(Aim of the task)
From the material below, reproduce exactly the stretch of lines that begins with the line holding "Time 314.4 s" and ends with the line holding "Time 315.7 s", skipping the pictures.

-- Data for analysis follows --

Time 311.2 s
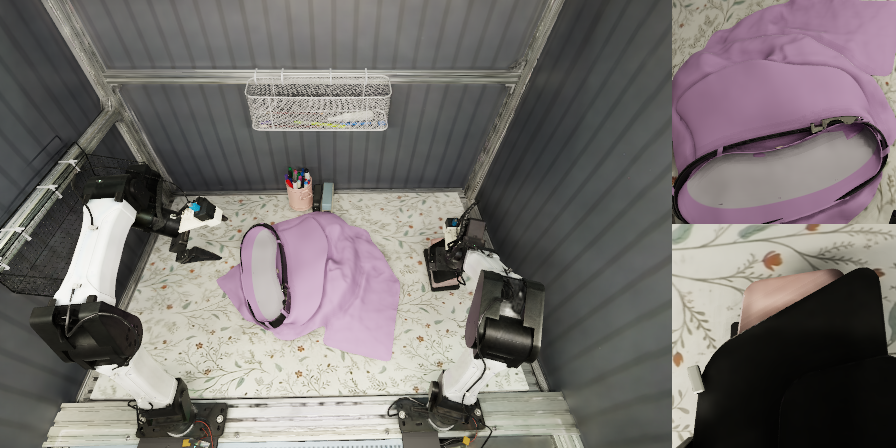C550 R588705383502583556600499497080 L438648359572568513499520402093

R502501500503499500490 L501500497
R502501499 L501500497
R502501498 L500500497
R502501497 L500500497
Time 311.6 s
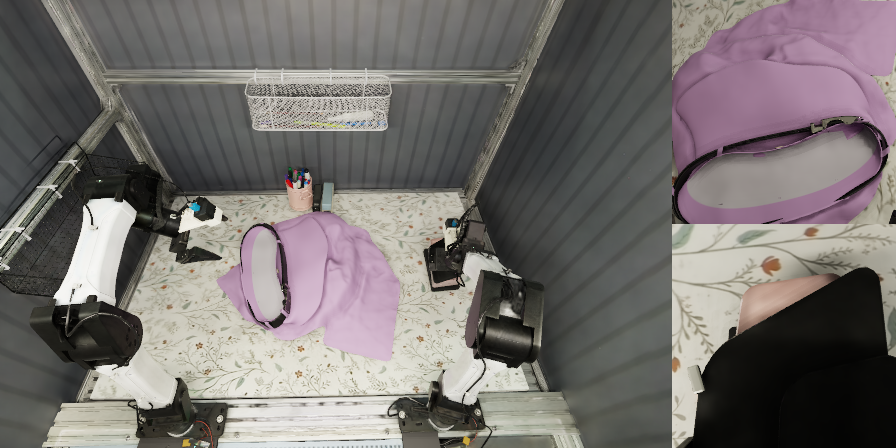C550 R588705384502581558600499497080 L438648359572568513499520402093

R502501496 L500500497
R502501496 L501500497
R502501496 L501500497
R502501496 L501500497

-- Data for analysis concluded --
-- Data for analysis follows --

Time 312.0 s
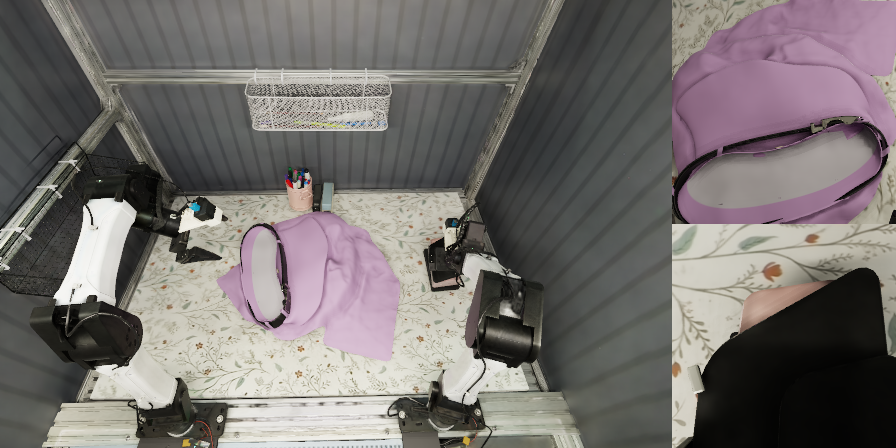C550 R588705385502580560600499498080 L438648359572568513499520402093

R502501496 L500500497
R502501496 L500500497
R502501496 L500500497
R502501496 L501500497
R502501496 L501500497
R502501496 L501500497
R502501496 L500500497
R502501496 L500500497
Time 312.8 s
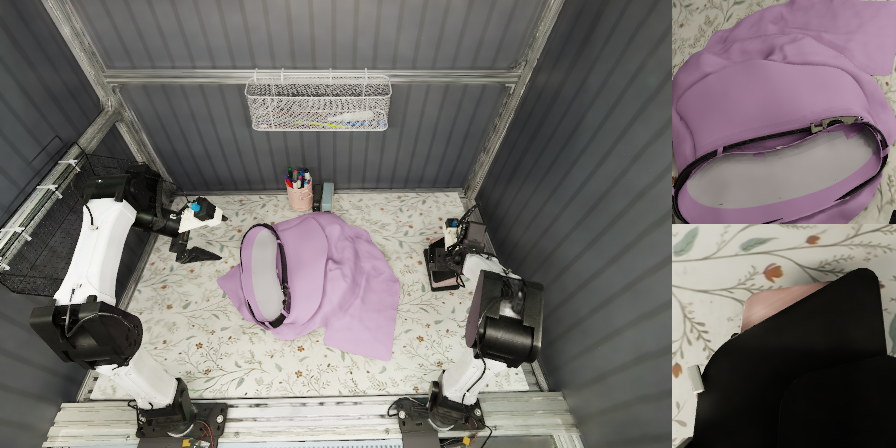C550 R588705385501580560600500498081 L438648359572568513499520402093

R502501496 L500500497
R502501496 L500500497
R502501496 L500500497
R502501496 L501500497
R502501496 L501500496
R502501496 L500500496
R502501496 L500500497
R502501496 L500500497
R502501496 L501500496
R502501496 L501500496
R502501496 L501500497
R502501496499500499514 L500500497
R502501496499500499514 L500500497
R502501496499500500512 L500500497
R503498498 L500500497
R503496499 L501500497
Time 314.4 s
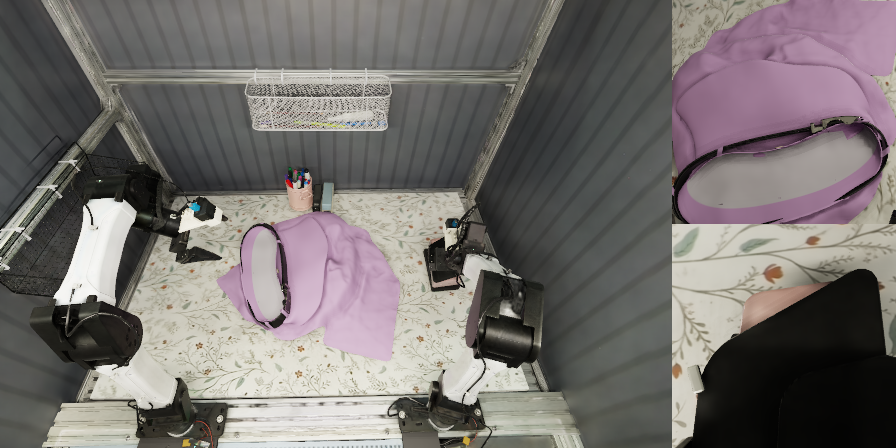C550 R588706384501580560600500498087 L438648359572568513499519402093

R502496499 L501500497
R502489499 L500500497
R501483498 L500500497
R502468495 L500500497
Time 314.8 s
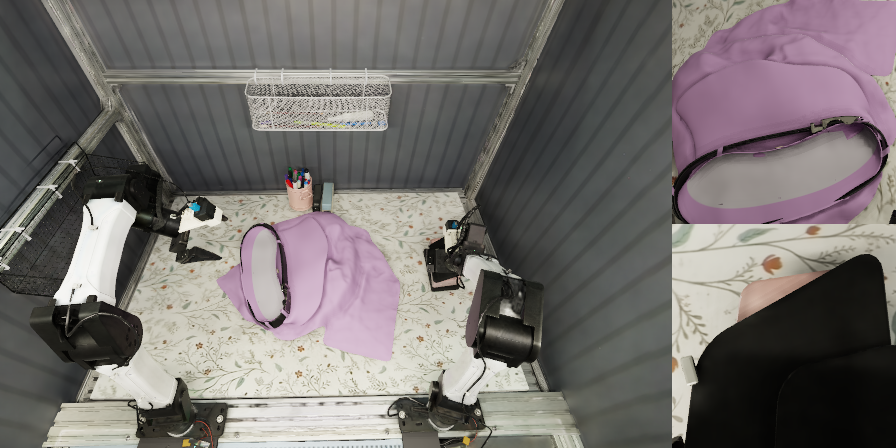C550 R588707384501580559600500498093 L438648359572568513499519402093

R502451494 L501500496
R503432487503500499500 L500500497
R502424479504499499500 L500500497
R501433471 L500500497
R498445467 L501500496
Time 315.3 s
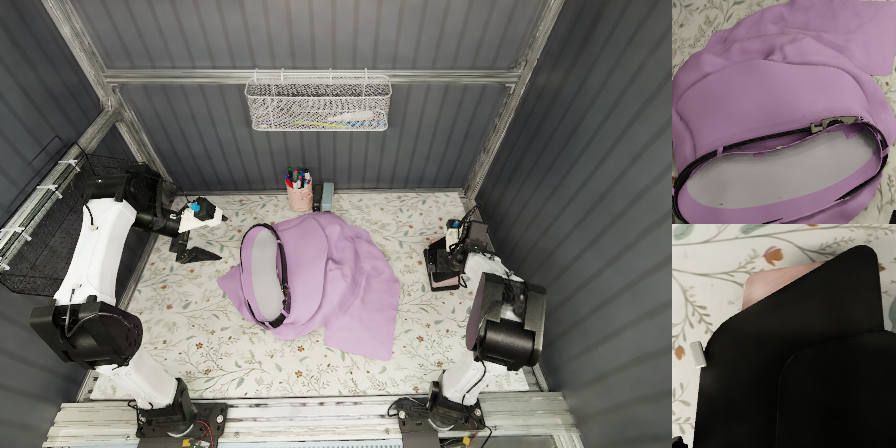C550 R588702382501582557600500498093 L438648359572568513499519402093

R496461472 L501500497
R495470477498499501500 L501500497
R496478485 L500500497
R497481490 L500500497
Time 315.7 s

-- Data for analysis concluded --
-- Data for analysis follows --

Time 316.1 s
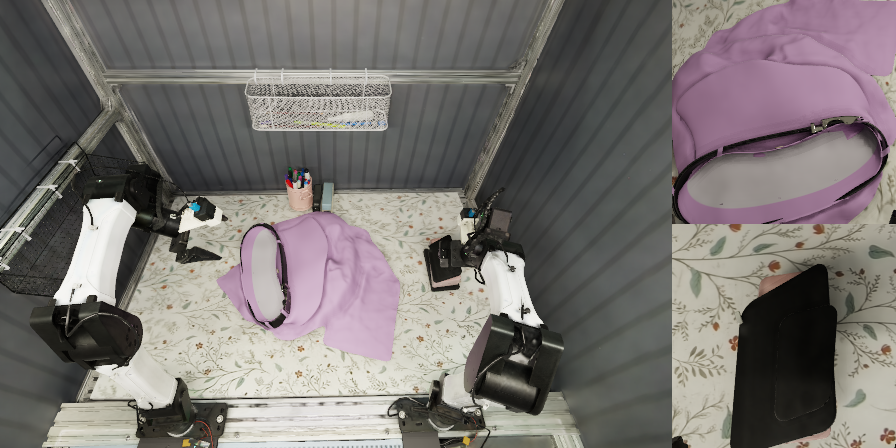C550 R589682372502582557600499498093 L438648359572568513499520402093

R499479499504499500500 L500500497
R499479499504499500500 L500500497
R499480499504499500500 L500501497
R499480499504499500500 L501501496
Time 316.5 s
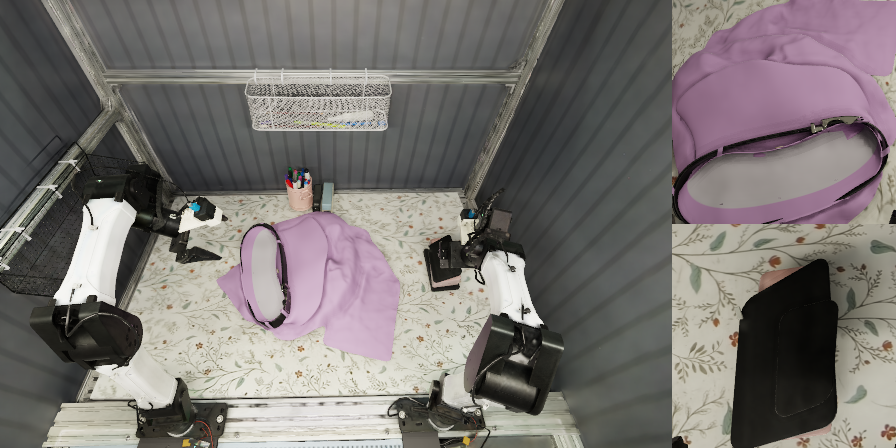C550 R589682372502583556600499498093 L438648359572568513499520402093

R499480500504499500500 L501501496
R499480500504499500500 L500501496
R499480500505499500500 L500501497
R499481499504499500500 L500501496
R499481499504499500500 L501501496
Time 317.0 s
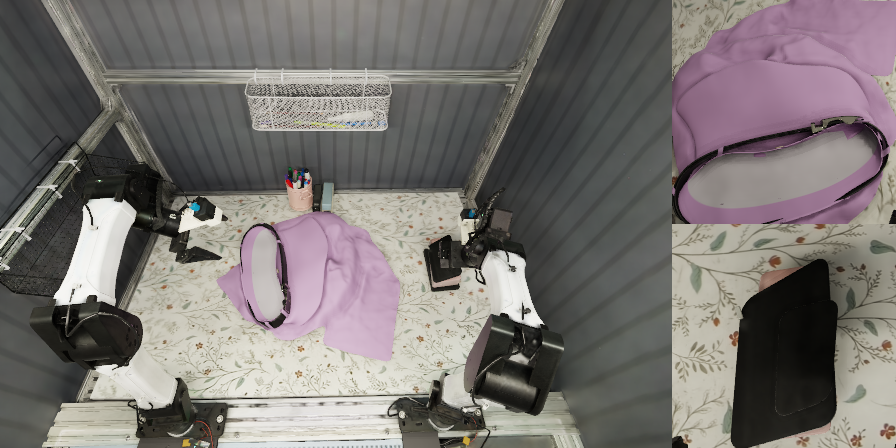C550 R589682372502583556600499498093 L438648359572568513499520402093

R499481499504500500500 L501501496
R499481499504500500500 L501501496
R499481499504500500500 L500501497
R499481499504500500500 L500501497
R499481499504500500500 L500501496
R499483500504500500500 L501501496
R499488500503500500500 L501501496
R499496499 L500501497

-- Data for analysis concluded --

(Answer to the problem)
Time 314.4 s
C550 R588706384501580560600500498087 L438648359572568513499519402093

R502496499 L501500497
R502489499 L500500497
R501483498 L500500497
R502468495 L500500497
Time 314.8 s
C550 R588707384501580559600500498093 L438648359572568513499519402093

R502451494 L501500496
R503432487503500499500 L500500497
R502424479504499499500 L500500497
R501433471 L500500497
R498445467 L501500496
Time 315.3 s
C550 R588702382501582557600500498093 L438648359572568513499519402093

R496461472 L501500497
R495470477498499501500 L501500497
R496478485 L500500497
R497481490 L500500497
Time 315.7 s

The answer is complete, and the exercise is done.